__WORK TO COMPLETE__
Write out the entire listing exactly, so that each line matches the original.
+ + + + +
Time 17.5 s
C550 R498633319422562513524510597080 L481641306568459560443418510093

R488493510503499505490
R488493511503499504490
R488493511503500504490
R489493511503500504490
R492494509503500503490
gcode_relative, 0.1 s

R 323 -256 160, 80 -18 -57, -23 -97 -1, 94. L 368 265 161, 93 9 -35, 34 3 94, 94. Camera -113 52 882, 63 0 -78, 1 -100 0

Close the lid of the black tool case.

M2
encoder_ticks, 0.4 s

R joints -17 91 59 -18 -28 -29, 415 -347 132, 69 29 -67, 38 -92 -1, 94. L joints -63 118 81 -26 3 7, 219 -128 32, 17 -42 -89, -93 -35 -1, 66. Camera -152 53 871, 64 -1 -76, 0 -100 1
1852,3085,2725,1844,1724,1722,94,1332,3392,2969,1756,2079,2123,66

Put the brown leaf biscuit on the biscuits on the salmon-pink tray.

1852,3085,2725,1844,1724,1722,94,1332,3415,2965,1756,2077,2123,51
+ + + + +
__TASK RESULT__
Time 17.5 s
C550 R498633319422562513524510597080 L481641306568459560443418510093

R488493510503499505490
R488493511503499504490
R488493511503500504490
R489493511503500504490
R492494509503500503490
gcode_relative, 0.1 s

R 323 -256 160, 80 -18 -57, -23 -97 -1, 94. L 368 265 161, 93 9 -35, 34 3 94, 94. Camera -113 52 882, 63 0 -78, 1 -100 0

Close the lid of the black tool case.

M2
encoder_ticks, 0.4 s

R joints -17 91 59 -18 -28 -29, 415 -347 132, 69 29 -67, 38 -92 -1, 94. L joints -63 118 81 -26 3 7, 219 -128 32, 17 -42 -89, -93 -35 -1, 66. Camera -152 53 871, 64 -1 -76, 0 -100 1
1852,3085,2725,1844,1724,1722,94,1332,3392,2969,1756,2079,2123,66

Put the brown leaf biscuit on the biscuits on the salmon-pink tray.

1852,3085,2725,1844,1724,1722,94,1332,3415,2965,1756,2077,2123,51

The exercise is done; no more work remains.